Unlike standard qubits, logical qubits can better carry out computations unmarred by errors, making the new device a potentially important step towards practical quantum computing. A quantum computer calculation depends on the number of qubits it contains.
Recently, IBM and California-based Atom Computing unveiled devices with more than 1000 qubits, nearly tripling the size of previously largest quantum computers. However, these devices have not led to an immediate and dramatic increase in computing capability because larger quantum computers often make more errors.
To make a quantum computer that can correct its errors, researchers from the quantum computing start-up QuEra in Boston and several academics focused instead on increasing its number of logical qubits, which are groups of qubits connected through quantum entanglement.

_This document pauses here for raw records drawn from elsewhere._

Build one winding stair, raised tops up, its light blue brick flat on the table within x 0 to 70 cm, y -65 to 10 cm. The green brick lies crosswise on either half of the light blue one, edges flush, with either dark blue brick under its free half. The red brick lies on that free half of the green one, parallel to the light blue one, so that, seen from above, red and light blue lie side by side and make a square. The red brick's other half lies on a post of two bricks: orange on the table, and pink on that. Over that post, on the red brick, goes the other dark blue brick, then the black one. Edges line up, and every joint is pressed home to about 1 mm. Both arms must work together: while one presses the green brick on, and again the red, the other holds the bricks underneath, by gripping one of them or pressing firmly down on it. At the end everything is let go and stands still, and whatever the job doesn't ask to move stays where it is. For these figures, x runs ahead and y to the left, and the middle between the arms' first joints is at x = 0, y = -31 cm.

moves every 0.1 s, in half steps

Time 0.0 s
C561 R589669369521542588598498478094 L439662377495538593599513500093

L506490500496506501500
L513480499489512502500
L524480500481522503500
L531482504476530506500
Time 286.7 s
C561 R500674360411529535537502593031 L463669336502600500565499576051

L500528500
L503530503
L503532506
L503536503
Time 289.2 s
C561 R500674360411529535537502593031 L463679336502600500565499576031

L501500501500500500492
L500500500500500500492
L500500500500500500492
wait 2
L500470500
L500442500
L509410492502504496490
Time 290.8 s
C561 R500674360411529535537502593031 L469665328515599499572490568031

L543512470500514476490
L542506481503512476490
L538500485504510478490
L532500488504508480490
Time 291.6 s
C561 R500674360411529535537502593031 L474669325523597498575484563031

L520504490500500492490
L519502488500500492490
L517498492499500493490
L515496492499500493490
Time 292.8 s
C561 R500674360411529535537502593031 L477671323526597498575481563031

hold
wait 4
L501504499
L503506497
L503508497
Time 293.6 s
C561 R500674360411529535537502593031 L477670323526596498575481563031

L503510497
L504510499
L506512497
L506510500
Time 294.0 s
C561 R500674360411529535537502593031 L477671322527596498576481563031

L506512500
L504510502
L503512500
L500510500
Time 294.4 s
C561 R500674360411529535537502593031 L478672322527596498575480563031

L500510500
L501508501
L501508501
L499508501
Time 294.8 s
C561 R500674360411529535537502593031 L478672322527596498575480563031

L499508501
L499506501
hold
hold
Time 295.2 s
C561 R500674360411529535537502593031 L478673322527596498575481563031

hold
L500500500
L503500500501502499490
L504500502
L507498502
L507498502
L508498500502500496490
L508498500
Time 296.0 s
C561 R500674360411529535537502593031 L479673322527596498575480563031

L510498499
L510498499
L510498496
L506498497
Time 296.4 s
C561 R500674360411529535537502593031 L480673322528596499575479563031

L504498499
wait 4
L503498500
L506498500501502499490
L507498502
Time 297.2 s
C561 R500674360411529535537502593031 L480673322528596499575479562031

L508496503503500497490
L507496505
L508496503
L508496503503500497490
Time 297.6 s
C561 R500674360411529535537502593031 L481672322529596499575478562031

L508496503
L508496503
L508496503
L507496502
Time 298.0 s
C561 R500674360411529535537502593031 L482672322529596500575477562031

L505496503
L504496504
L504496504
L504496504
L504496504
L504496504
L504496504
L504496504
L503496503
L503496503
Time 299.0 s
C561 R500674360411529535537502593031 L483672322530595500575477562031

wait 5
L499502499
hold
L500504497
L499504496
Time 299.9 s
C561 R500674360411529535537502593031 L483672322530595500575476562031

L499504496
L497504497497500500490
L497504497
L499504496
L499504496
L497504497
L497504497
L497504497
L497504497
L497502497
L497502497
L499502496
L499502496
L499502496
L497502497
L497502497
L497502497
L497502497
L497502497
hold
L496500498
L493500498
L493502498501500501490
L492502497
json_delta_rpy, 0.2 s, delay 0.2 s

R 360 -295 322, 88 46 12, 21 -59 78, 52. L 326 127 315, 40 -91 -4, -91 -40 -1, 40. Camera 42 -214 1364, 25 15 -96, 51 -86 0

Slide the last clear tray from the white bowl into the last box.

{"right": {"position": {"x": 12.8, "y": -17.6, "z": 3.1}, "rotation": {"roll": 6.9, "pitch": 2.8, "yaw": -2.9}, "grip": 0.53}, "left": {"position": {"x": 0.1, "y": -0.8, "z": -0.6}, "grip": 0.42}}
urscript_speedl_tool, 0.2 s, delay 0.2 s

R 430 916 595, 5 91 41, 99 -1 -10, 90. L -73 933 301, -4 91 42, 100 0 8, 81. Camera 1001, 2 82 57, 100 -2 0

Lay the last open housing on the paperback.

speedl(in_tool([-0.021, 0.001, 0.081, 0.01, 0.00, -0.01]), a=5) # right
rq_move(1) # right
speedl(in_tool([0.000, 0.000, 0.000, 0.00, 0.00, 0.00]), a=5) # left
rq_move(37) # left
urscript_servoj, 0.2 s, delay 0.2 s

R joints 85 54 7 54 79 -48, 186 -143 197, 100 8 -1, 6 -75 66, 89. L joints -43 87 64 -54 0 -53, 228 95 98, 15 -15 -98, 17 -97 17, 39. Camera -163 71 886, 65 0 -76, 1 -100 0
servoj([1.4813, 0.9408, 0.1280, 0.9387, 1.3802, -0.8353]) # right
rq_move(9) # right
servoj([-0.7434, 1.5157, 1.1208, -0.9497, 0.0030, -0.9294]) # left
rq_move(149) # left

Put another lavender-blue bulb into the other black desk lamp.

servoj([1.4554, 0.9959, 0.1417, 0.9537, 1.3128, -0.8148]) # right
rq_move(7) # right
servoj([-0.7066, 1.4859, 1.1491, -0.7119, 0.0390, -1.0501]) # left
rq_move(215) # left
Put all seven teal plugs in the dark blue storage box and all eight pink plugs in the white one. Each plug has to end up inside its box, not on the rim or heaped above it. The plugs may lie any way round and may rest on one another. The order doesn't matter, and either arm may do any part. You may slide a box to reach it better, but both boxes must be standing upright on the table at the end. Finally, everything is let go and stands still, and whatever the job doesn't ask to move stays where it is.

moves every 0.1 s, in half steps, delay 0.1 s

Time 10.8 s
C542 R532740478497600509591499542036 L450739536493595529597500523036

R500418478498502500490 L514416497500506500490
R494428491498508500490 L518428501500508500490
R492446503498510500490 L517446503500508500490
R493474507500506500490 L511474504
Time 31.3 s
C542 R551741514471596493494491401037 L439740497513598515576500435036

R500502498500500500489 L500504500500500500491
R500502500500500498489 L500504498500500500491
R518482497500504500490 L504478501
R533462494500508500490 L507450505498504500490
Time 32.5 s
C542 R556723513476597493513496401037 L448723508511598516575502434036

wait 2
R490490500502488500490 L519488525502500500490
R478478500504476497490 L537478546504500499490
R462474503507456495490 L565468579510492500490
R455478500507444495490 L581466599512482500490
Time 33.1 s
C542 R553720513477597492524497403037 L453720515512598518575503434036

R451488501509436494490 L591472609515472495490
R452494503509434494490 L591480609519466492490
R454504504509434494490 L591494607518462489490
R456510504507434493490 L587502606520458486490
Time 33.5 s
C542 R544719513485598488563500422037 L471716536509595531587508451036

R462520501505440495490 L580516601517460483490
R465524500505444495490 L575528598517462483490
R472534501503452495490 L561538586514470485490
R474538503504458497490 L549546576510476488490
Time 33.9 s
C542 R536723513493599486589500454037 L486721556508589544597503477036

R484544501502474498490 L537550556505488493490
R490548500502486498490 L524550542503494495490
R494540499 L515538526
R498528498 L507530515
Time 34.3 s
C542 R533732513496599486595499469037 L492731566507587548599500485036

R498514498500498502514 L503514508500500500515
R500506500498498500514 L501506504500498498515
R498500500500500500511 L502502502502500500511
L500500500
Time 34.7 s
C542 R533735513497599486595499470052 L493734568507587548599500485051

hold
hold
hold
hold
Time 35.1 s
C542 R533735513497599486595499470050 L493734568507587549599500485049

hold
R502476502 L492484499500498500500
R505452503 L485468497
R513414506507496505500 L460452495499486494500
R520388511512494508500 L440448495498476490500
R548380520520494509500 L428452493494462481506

In conventional computers, error correction relies on keeping multiple redundant copies of information. Still, quantum information is fundamentally different and cannot be copied -- so researchers use entanglement to spread it across several qubits, which achieves a similar redundancy.
Harvard University’s Dolev Bluvstein said that the researchers started with several thousand rubidium atoms in an airless container when making their quantum computer. They used lasers and magnets to cool the atoms to temperatures close to absolute zero, where their quantum properties are most prominent.
Under these conditions, they could control the atoms' quantum states precisely by hitting them with lasers. Accordingly, they first created 280 qubits from the atoms and then went a step further by using another laser pulse to entangle groups of those – for instance, 7 qubits at a time -- to make a logical qubit.
By doing this, the researchers could make as many as 48 logical qubits simultaneously. This is more than 10 times the number of logical qubits that have ever been created before. The new quantum computer greatly benefits from being made of atoms that are controlled by light because this kind of control is very efficient.
QuEra's computer makes its qubits interact and exchange information by moving them closer to each other inside the computer with optical "tweezers" made of laser beams. In contrast, chip-based quantum computers, like those made by IBM and Google, must use multiple wires to control each qubit.
Bluvstein and his colleagues implemented several computer operations, codes and algorithms on the new computer to test the logical qubits' performance. He says that though these tests were more preliminary than the calculations that quantum computers will eventually perform, the team already found that using logical qubits led to fewer errors than in quantum computers using physical qubits.